Yesterday was, for many physicists (and physics students), as a friend put it, "a bit like Christmas", and I think it is safe to bet that quite a few at CERN woke up today with a very Christmassy hangover. But, now that the party is over, a question arises (as often on the morning after): what exactly did happen yesterday?
If you look at the headlines of the science sections on the main news websites, it goes something like this: "strong evidence for 'God-particle' found". In passing, I will say that I was quite unimpressed at the media's use of the phrase "God-particle": it is probably worth repeating, and even hammering the point that this was simply a catch phrase designed by publishers to sell a book (the God Particle, by Nobel laureate Leon Lederman, who initially referred to the Higg's as the "God-damned particle", because of all the trouble physicists went through to find it), and that no scientist has ever used it.
The Higg's field is, according to theory, what gives particles their masses: I really don't see anything mystical about that. But my main problem with this name is not that it is historically just a marketing tactic (after all, the name Big Bang was initially coined by adversaries of the theory to deride it), but that it erroneously presents theoretical physics as a quest for "transcendent" understanding of Nature, whereas what is truly fascinating about the discipline is that it investigates what we daily take for granted (concepts such as mass, space, time), rather than dwell in the lofty heights of theology, and ask whether God is One or Three, or Both. But enough ranting, and back to the science.
Essentially, three questions come to mind: what is a Higgs boson (and why the fuss)? What exactly is it that was discovered yesterday? And how will that affect future research?

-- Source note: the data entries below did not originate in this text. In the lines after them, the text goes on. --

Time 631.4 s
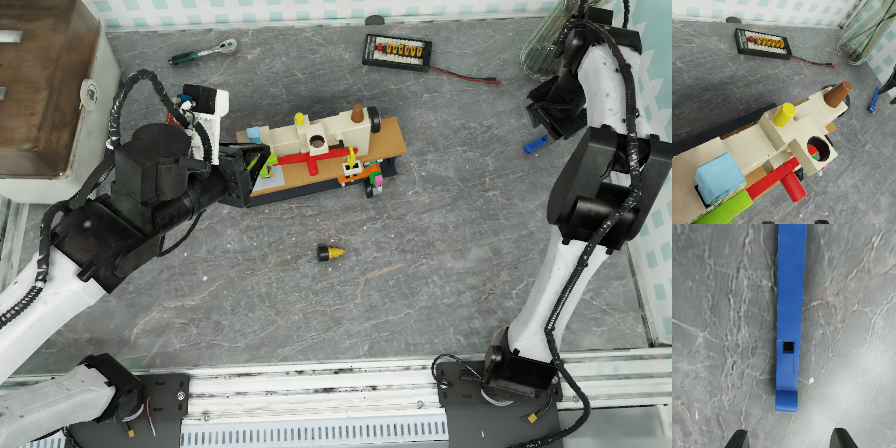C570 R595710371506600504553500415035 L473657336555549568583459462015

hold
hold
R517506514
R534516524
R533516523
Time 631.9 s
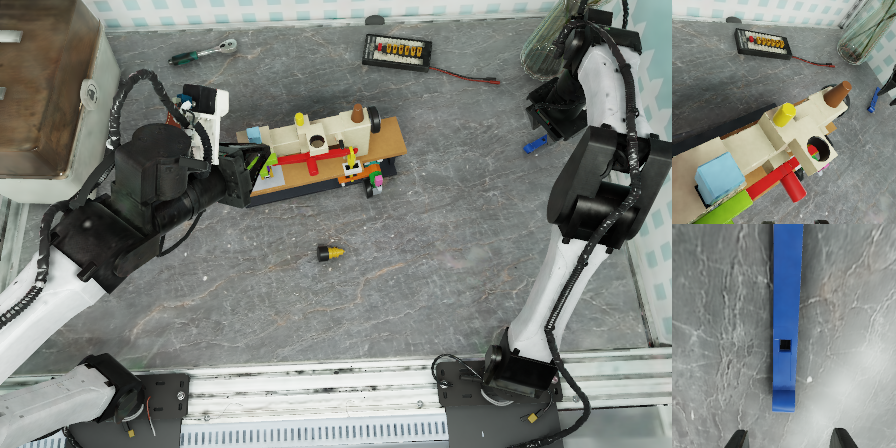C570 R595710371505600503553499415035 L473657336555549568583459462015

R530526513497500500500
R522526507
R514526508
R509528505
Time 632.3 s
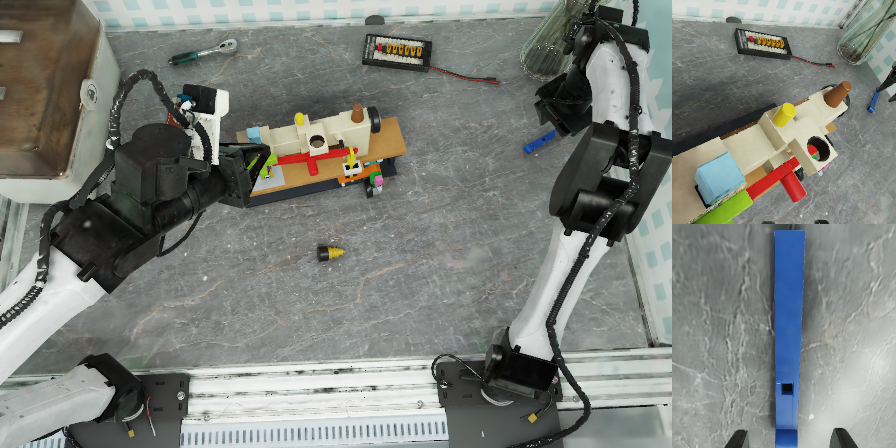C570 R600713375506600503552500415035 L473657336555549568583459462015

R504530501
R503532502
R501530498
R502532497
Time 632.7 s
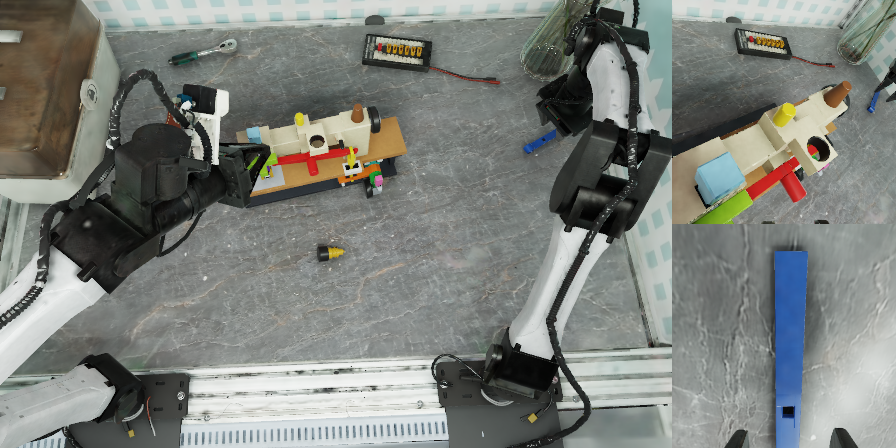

As for the first question, I'll admit that I can only answer with analogies I have read on other websites, because quantum field theories are simply way beyond the curriculum of undergrad physics. In a nutshell, the Higgs is responsible for other particles' masses. One of the more frequent analogies explaining how this happens is the following: imagine the particles in the early Universe as a crowd in a street, with everyone running about (at the speed of light...) in random directions, minding there own business. Suddenly (about a trillionth of a second after the Big Bang, when electroweak symmetry is broken), a multitude of movie stars (the Higgs bosons) walks onto the street, and the crowd starts forming a throng around each of them, slowing down the people/particles who gather round to look. How much each person/particle is slowed down depends on how big a fan he/she is of the stars in question, and the amount by which it is slowed down is linked to its mass: photons, for instance, have no mass, so in the analogy they would be represented by people who have no interest in film stars, and therefore continue running along their merry way (at the speed of light), casting a disgusted look at the gawking fans.
The reason for the excitement surrounding the Higgs in the physics community is that, apart from explaining mass (which is quite a big thing), it is also a very old prediction of the Standard Model (dating from the sixties, before it was even the SM was completely formulated), and one that a growing number of people thought would never be observed (including Stephen Hawking), so strange and abstract the idea of the Higgs field seemed. But discovering a good candidate for the Higgs has stunned even those who thought the prediction to be right, so long had the wait lasted, and quite a number of physicists (Brian Cox among them) believe that this may turn out to be one of the most important discoveries in particle physics in the past fifty years.
And now for the second question. From what I understand of yesterday's announcements, what has definitely been established is the following:
1) A new particle has been found;
2) It is a boson (it has integer spin), although physicists are as yet unsure of the exact value of its spin (the Standard Model Higgs is predicted to have spin-0);
3) It is within the expected energy (and, therefore, mass) range for a Higgs (125 GeV/c²).
What is unclear for the moment is whether it interacts with other particles as a Higgs would, and if it is indeed a Higgs, whether it is a "Standard Model Higgs" or a "Supersymmetric Higgs". The first problem is actually the reason why scientists have all been very careful to specify that what they have found with "five-sigma" (99.99994%) certainty was a "Higgs-like" particle, or a particle "consistent with being a Higgs", and not simply a Higgs: indeed, for this to be certain, observations of the new particle interacting with other, known particles, would be needed, since the Higgs is supposed to interact with all massive particles (meaning for instance that the Higgs does not interact with photons), being responsible for the property of mass itself. The second problem is also of crucial importance, because discovery that the Higgs is not unique and possesses "superpartners" would be important evidence in favour of Supersymmetry (affectionately nicknamed SUSY, rather than SS, which has somewhat more sinister connotations).
Which finally leads us to the last question: what will happen next?
Most researchers yesterday insisted that the discovery was really exciting more as a beginning, an opening up of new horizons, than as an end in itself (in other words, physicists are thankfully far from being out of a job). Indeed, there is still much to learn: about the particle itself, of course, but also about potential ramifications into other fields of research, such as the quest for dark matter and SUSY (the two are linked because "supersymmetric partners" of known particles are considered to be potential candidates for the "missing matter" of the Universe). So, as head of CERN Rolf Heuer said, "Ask me again in three, four years".